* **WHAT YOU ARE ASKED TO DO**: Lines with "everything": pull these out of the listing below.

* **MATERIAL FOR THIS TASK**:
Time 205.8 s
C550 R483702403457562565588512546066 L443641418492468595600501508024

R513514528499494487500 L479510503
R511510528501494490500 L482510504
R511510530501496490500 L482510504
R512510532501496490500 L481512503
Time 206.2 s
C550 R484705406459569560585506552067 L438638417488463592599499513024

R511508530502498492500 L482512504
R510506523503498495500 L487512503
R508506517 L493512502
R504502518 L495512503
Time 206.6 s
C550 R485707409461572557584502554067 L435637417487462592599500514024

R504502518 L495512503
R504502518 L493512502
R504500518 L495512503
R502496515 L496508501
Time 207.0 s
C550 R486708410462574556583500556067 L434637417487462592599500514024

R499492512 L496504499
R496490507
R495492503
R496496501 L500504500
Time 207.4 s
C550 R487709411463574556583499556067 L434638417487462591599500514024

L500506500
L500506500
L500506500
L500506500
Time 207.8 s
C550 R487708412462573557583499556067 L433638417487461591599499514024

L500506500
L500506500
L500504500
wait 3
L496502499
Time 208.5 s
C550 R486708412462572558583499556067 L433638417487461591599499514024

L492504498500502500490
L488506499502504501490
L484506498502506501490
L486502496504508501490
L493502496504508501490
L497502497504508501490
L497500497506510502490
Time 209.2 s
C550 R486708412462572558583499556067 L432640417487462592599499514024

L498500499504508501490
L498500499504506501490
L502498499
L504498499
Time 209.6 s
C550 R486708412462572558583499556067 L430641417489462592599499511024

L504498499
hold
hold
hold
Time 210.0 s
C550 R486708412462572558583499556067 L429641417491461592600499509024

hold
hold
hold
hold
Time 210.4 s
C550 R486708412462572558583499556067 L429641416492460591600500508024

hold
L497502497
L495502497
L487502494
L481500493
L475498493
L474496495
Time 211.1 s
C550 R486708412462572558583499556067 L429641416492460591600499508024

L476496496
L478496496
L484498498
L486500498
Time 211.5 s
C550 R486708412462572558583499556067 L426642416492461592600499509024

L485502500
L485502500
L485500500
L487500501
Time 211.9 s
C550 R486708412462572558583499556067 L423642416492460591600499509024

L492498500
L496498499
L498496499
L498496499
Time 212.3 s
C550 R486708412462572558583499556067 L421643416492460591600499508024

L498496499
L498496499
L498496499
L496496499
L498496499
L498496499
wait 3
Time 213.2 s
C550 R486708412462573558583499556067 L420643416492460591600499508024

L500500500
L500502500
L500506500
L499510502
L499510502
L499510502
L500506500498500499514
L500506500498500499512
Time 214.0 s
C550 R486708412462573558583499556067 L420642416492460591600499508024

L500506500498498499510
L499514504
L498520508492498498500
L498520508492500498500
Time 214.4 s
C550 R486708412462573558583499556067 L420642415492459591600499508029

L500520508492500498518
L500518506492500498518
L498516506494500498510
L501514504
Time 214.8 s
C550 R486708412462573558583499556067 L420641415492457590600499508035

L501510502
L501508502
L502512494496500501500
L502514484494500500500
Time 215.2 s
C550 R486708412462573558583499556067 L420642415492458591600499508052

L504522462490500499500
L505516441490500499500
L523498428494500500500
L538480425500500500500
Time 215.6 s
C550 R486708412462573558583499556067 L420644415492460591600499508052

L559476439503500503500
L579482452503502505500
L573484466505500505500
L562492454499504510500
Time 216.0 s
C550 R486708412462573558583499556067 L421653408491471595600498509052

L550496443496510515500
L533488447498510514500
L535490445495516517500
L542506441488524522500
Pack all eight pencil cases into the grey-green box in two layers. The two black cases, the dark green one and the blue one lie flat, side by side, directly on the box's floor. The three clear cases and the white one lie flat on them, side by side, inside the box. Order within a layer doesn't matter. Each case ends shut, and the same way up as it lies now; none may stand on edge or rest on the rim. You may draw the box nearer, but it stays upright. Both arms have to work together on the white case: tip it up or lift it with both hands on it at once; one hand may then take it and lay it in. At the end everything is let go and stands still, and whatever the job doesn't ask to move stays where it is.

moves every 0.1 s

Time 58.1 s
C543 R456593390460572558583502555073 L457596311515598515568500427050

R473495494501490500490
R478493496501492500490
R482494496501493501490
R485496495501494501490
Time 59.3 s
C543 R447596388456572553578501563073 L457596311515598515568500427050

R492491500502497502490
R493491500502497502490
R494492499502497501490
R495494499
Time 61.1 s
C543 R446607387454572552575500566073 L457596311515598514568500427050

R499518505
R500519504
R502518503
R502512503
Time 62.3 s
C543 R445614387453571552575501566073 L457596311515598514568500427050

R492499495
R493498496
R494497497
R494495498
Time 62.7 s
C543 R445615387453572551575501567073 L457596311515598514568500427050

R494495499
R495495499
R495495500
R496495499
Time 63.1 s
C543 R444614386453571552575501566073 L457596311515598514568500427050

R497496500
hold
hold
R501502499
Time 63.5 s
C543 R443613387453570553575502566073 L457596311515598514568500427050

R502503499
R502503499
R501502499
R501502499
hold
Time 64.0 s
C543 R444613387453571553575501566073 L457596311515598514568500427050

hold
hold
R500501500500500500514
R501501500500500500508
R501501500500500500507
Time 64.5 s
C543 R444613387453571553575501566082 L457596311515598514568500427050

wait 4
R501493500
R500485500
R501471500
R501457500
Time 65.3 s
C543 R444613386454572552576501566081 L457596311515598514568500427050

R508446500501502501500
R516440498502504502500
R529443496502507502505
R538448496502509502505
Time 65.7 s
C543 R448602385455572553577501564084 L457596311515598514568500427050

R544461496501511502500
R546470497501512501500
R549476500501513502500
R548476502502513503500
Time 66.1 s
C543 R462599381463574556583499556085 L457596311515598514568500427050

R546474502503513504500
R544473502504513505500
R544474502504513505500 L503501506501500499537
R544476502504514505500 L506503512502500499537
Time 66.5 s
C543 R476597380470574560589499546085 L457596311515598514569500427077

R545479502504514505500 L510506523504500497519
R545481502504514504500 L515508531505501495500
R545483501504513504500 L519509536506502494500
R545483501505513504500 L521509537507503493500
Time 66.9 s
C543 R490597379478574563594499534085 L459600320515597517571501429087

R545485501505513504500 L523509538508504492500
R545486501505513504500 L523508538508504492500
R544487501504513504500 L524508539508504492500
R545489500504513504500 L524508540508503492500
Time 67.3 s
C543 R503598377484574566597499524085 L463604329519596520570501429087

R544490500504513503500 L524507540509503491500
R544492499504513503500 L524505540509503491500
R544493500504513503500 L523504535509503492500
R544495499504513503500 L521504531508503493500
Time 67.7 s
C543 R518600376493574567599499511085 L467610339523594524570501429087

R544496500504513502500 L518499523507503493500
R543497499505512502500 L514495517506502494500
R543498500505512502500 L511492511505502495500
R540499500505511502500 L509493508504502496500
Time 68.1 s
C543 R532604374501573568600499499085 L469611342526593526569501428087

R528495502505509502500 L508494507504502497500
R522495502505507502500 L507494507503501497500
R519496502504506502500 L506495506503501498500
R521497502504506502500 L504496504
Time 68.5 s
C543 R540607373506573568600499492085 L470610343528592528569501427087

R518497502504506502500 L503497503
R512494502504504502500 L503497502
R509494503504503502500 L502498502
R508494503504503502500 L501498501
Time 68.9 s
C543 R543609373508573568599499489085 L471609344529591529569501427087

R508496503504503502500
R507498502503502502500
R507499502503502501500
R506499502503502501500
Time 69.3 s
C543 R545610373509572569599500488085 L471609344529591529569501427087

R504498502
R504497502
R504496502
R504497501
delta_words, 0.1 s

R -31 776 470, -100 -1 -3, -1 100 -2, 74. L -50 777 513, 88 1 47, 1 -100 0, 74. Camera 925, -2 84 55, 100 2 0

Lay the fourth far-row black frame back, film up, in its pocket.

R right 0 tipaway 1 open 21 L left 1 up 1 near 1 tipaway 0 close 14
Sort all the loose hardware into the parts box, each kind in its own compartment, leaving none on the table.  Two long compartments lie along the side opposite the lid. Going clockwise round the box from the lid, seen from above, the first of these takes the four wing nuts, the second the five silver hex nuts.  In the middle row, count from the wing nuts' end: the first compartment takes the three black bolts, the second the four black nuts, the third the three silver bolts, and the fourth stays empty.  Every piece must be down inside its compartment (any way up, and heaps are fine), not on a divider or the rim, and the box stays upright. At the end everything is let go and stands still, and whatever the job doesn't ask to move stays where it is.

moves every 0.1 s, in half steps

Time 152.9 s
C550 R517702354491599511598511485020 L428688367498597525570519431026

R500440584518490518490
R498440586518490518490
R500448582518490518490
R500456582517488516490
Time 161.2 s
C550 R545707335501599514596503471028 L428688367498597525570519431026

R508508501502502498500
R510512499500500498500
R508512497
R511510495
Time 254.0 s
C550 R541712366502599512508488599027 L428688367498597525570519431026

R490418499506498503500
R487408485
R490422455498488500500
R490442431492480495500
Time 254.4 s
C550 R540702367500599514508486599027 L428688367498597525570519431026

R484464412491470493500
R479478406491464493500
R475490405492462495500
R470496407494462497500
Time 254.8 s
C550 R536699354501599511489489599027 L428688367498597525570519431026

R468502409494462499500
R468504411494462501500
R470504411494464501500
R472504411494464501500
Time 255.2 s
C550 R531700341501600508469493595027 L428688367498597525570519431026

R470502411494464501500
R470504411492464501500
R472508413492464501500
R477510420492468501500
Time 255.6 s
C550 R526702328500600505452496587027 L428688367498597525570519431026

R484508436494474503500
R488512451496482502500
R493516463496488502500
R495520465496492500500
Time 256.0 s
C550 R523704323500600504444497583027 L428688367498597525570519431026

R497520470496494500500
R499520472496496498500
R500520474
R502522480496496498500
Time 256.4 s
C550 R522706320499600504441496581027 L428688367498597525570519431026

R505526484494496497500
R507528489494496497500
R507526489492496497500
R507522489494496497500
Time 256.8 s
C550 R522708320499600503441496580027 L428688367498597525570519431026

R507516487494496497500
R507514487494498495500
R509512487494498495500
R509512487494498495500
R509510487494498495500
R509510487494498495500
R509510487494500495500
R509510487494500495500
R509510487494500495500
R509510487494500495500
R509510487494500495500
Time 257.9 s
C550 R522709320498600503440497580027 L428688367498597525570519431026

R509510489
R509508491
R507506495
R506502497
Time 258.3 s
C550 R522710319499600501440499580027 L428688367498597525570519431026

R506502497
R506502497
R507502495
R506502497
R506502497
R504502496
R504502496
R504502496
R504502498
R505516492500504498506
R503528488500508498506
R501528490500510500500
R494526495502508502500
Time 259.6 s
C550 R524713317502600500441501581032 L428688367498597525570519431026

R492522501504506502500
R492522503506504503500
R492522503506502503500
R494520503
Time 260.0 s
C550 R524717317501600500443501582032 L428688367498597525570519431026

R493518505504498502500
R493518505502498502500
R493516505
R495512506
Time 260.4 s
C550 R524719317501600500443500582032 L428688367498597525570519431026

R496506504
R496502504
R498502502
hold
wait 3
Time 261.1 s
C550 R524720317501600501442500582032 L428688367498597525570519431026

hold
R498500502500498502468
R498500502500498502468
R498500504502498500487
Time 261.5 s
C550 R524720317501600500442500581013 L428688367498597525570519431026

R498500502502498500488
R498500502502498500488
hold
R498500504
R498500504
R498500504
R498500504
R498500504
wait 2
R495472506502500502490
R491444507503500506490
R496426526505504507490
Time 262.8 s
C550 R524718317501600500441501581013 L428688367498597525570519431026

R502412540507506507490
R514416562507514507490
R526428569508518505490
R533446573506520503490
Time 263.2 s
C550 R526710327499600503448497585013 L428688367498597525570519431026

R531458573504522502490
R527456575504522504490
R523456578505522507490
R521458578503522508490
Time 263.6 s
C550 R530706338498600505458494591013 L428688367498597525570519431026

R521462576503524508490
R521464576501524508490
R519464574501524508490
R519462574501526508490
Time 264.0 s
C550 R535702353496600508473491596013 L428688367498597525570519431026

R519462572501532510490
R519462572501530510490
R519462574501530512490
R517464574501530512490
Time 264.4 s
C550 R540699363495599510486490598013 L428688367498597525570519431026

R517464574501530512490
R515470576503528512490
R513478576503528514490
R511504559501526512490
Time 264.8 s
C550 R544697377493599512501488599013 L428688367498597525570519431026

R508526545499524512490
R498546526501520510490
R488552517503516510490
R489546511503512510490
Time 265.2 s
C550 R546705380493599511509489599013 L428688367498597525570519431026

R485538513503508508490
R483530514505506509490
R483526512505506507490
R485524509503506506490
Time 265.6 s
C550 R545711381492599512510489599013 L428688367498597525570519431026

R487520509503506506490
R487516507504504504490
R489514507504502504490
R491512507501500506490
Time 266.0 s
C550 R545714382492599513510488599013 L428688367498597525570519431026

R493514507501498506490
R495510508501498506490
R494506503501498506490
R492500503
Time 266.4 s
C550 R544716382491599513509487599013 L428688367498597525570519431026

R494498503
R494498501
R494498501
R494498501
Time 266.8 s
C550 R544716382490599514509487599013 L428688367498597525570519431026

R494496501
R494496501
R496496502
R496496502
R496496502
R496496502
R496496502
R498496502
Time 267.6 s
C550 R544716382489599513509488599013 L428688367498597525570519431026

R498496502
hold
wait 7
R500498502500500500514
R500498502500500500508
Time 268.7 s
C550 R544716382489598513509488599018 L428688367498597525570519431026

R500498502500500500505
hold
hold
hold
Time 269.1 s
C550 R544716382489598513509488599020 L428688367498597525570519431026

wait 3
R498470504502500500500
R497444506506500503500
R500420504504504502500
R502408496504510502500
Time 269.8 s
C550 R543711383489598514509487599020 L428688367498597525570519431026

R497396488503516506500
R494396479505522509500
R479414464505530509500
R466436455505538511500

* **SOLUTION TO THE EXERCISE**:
Pack all eight pencil cases into the grey-green box in two layers. The two black cases, the dark green one and the blue one lie flat, side by side, directly on the box's floor. The three clear cases and the white one lie flat on them, side by side, inside the box. Order within a layer doesn't matter. Each case ends shut, and the same way up as it lies now; none may stand on edge or rest on the rim. You may draw the box nearer, but it stays upright. Both arms have to work together on the white case: tip it up or lift it with both hands on it at once; one hand may then take it and lay it in. At the end everything is let go and stands still, and whatever the job doesn't ask to move stays where it is.
Sort all the loose hardware into the parts box, each kind in its own compartment, leaving none on the table.  Two long compartments lie along the side opposite the lid. Going clockwise round the box from the lid, seen from above, the first of these takes the four wing nuts, the second the five silver hex nuts.  In the middle row, count from the wing nuts' end: the first compartment takes the three black bolts, the second the four black nuts, the third the three silver bolts, and the fourth stays empty.  Every piece must be down inside its compartment (any way up, and heaps are fine), not on a divider or the rim, and the box stays upright. At the end everything is let go and stands still, and whatever the job doesn't ask to move stays where it is.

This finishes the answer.